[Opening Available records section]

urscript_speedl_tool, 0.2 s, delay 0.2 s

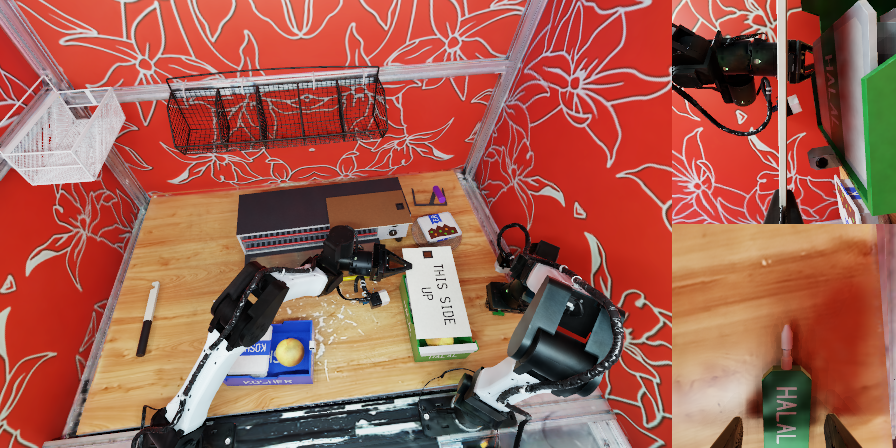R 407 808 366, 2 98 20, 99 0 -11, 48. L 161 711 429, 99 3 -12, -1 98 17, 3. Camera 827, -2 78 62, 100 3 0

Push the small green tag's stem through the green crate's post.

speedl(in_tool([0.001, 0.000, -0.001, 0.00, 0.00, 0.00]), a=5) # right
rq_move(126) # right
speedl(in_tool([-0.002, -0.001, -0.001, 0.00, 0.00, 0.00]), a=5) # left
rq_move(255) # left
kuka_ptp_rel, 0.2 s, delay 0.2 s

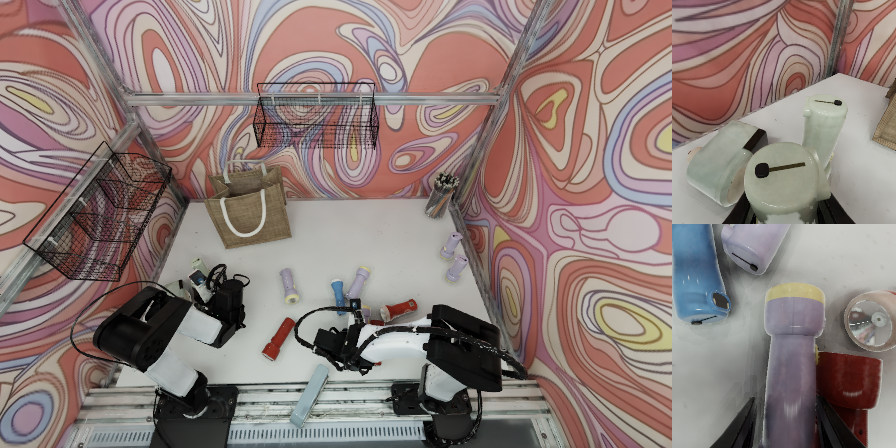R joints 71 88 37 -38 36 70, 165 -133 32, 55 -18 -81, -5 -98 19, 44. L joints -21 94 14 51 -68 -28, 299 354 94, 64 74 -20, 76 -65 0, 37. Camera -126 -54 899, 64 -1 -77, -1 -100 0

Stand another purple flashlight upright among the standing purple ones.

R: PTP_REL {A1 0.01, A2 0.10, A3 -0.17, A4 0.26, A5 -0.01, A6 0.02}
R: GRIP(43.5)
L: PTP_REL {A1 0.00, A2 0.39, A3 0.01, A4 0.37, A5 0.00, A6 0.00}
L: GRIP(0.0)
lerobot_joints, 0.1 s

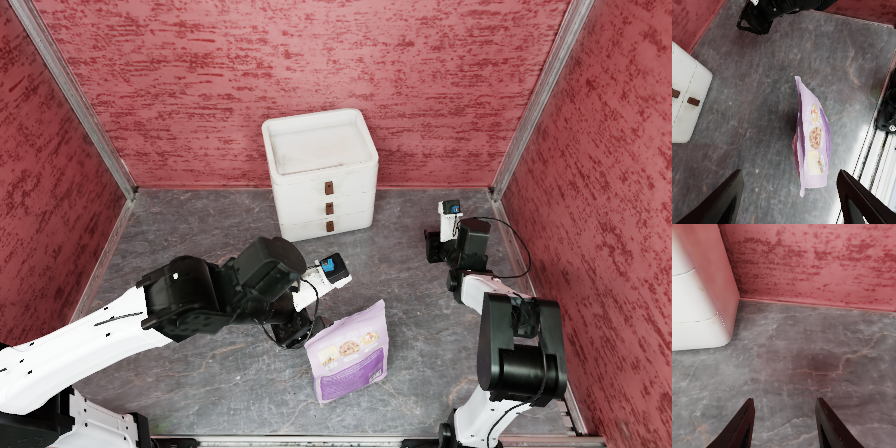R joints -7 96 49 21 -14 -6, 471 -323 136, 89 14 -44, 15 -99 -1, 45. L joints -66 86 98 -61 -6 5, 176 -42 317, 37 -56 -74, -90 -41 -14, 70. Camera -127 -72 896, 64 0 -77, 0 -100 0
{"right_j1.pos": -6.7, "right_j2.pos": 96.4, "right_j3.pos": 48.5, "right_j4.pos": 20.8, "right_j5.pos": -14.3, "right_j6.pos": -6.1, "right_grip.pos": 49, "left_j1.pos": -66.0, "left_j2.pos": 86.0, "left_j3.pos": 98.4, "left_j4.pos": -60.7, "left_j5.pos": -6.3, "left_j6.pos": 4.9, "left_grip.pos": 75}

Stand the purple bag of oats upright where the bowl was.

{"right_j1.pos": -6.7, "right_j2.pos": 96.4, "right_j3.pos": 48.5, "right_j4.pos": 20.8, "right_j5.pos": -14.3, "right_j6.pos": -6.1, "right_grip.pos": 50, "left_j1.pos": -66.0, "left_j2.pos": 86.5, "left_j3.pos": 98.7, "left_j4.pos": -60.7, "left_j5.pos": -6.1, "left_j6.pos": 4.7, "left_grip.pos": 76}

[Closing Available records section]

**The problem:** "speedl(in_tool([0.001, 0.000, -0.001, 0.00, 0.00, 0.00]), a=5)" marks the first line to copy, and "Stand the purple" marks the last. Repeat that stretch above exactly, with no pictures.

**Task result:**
speedl(in_tool([0.001, 0.000, -0.001, 0.00, 0.00, 0.00]), a=5) # right
rq_move(126) # right
speedl(in_tool([-0.002, -0.001, -0.001, 0.00, 0.00, 0.00]), a=5) # left
rq_move(255) # left
kuka_ptp_rel, 0.2 s, delay 0.2 s

R joints 71 88 37 -38 36 70, 165 -133 32, 55 -18 -81, -5 -98 19, 44. L joints -21 94 14 51 -68 -28, 299 354 94, 64 74 -20, 76 -65 0, 37. Camera -126 -54 899, 64 -1 -77, -1 -100 0

Stand another purple flashlight upright among the standing purple ones.

R: PTP_REL {A1 0.01, A2 0.10, A3 -0.17, A4 0.26, A5 -0.01, A6 0.02}
R: GRIP(43.5)
L: PTP_REL {A1 0.00, A2 0.39, A3 0.01, A4 0.37, A5 0.00, A6 0.00}
L: GRIP(0.0)
lerobot_joints, 0.1 s

R joints -7 96 49 21 -14 -6, 471 -323 136, 89 14 -44, 15 -99 -1, 45. L joints -66 86 98 -61 -6 5, 176 -42 317, 37 -56 -74, -90 -41 -14, 70. Camera -127 -72 896, 64 0 -77, 0 -100 0
{"right_j1.pos": -6.7, "right_j2.pos": 96.4, "right_j3.pos": 48.5, "right_j4.pos": 20.8, "right_j5.pos": -14.3, "right_j6.pos": -6.1, "right_grip.pos": 49, "left_j1.pos": -66.0, "left_j2.pos": 86.0, "left_j3.pos": 98.4, "left_j4.pos": -60.7, "left_j5.pos": -6.3, "left_j6.pos": 4.9, "left_grip.pos": 75}

Stand the purple bag of oats upright where the bowl was.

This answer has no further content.